Palembang, Gatra.com - Sepanjang 2 Kilometer bantaran Sungai Kelekar, KotaPrabumulih, Sumatera Selatan (Sumsel), tercemar minyak mentah dari Pertamina Rokan Hulu Zona 4.
Dari hasil investigasi yang dilakukan Wahana Lingkungan Hidup (Walhi) Sumsel, pencemaran aliran sungai tersebut akibat kelalaian dari pihak Pertamina di mana pihaknya menemukan terdapat pipa-pipa penyaluran minyak mentah yang dikelola perusahaan milik negara (BUMN) yang sudah propose atau keropos.
Manager Kampanye Walhi Sumsel, Febrian Putra Sopah mengatakan, mereka melakukan investigasi lapangan guna mengecek langsung keadaan Sungai Kelekar, yang terjadi Minggu (9/7/23) lalu.
"Dari hasil investigasi kami (Walhi Sumsel) pada Rabu (12/7/23), melihat langsung kebocoran pipa Pertamina yang mencemari aliran sungai hingga 2 kilometer," katanya dalam keterangan persnya kepada Gatra.com, Jumat (14/7).
Meski hujan deras, namun cemaran minyak mentah berwarna hitam tetap menggumpal dengan air sungai dan tidak dapat dihilangkan dalam waktu singkat.
"Bahkan, limbah minyak itu akan naik dan sebarannya bertambah luas lagi ke air. Meskipun sudah diguyur hujan deras tapi tetap terlihat jelas dan bahkan kekentalannya itu masih utuh," tuturnya.
Febri menjelaskan, kejadian tersebut bukan pertama kalinya terjadi, bahkan Walhi Sumsel dan pernah melakukan advokasi kepada Pertamina pada tahun 2000. Bahkan, Sungai Kelekar juga sudah tidak layak lagi menjadi konsumsi masyarakat karena sudah tercemar lama.
"Ini bukan pertama kalinya. Ini terus terjadi dan berulang. Apalagi kaitannya dengan Sungai Kelekar yang sering tercemar ini, kami punya sejarah cukup panjang terhadap lokasi tersebut," jelasnya.
Kasus seperti ini, menurut Febri bukan hanya persoalan lingkungan saja. Namun lebih kepada ketegasan yang dimiliki oleh perusahaan plat merah.
"Walhi melihat fakta-fakta yang seperti ini, sebenarnya ini bukanlah sesuatu yang gampang untuk kita maklumi. Artinya kita tidak semudah itu melihat konteks kejadian ini, tetapi yang lebih luas atau yang lebih substansi dari fakta kejadian ini," jelasnya.

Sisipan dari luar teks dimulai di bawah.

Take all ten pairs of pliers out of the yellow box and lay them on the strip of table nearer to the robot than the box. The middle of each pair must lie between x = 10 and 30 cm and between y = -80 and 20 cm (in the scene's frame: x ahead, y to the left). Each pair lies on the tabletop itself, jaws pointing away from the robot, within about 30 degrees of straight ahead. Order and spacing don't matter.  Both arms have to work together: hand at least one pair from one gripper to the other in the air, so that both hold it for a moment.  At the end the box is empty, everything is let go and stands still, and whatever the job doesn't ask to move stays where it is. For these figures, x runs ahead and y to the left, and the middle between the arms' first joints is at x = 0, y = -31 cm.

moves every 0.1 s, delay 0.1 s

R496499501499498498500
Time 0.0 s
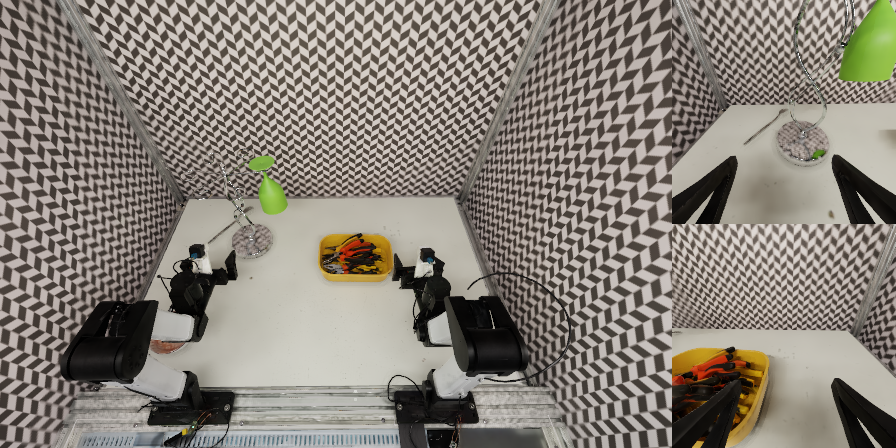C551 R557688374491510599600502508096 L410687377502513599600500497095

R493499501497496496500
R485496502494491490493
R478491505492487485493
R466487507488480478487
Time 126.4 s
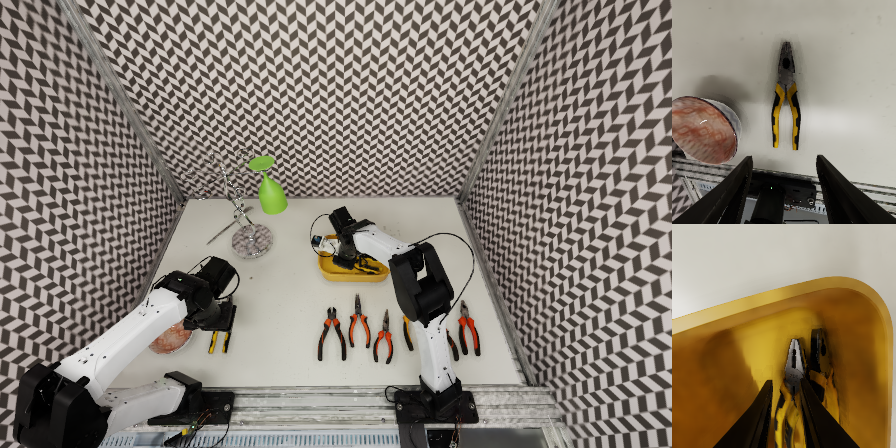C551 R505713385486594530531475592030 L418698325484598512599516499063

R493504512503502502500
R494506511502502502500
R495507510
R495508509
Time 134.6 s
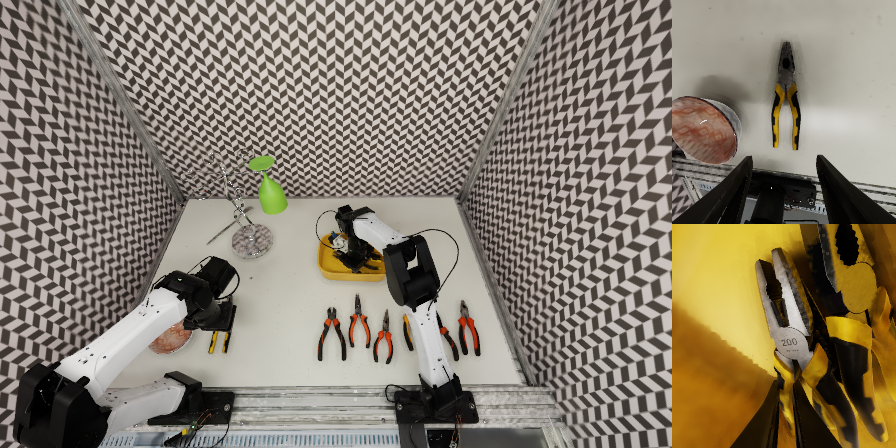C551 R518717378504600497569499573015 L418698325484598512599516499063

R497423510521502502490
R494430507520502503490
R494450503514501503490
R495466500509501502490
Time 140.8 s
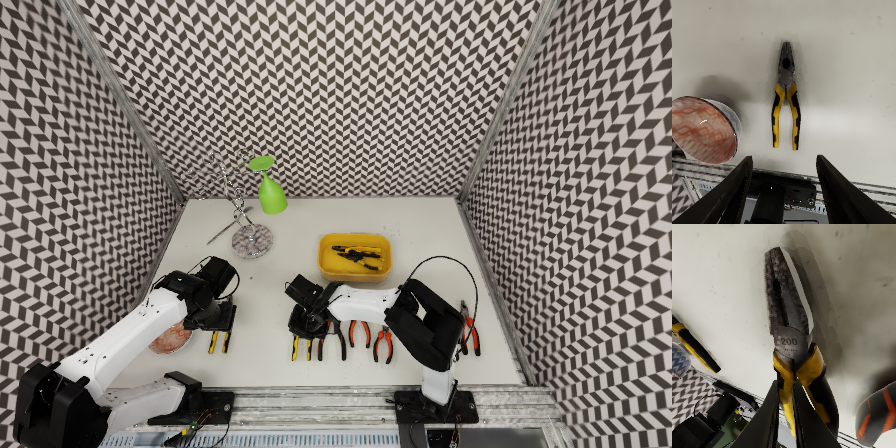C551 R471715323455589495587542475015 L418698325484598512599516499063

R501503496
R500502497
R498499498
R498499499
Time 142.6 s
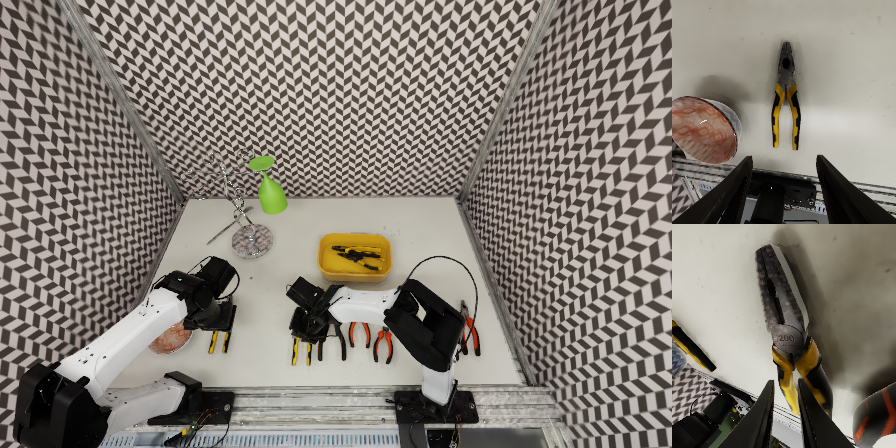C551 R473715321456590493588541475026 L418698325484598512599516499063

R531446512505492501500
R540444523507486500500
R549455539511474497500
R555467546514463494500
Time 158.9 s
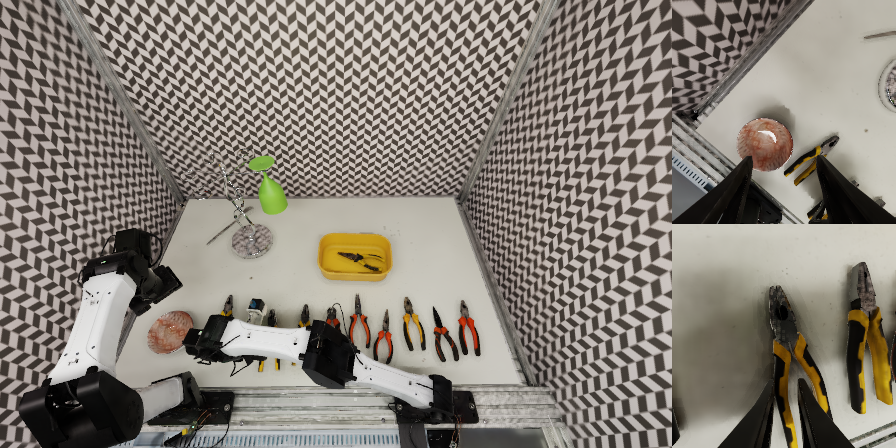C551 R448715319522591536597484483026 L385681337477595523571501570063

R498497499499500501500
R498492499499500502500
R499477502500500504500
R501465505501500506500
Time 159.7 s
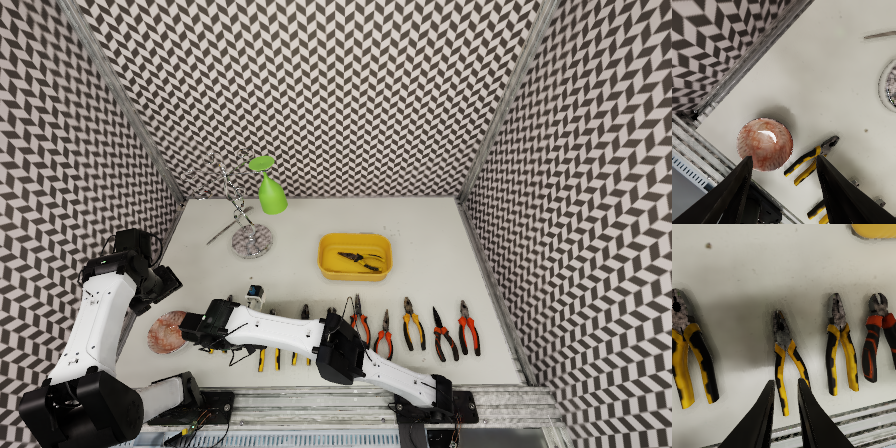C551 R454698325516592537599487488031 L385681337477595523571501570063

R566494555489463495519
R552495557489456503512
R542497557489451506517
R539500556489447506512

Menurutnya, manajemen harus bertanggung jawab untuk melakukan restrukturisasi terhadap sumber daya yang ada di Pertamina. Terutama di zona 4 sebagai bentuk pertanggung jawabannya tidak cukup hanya memberi sembako ke warga saja.
"Seperti pemadam kebakaran kita memastikan supaya kejadian ini tidak terulang. Kita meyakini kenapa ini perlu diaudit ulang. Apakah Standar Operasional Pekerja (SOP) nya berjalan? Kemudian fungsi maintenance terhadap teknologi yang dibangun oleh Pertamina itu layak atau tidak?," jelasnya lagi.
Menurut Febri juga, Pertamina seharusnya punya SOP pengawasan berkala tiap bulan ataupun emam bulan sekali. Namun, pengawasan internal tidak juga maksimal dijalankan.
"Fungsi pengawasan internal yang dilakukan oleh Pertamina ini tidak ada. Seharusnya mereka tahu bahwa pipa ini layak diganti berapa tahun sekali? Sehingga tidak ada kejadian kejadian yang seperti ini," sebutnya.
Direktur Walhi Sumsel, Yuliusman juga mengatakan jika temuan Walhi Sumsel, adalah bagian daripada refleksi pemerintah terhadap kejahatan lingkungan serta minimnya mitigasi yang diupayakan oleh Pertamina.
"Dari beberapa temuan kami di lapangan, meminta Pertamina untuk bertanggung jawab," tegasnya. Ia juga mengatakan bahwa pencemaran akibat boconya pipa Pertamina ini murni kesalahan internal.
"Sangat jelas bahwa kelalaian ini dilakukan oleh Pertamina ini. Beda halnya kalau kalau kebocoran disebabkan oleh orang maling minyak ataupun maling besi (faktor eksternal). Nah ini kan faktor internal," ujarnya.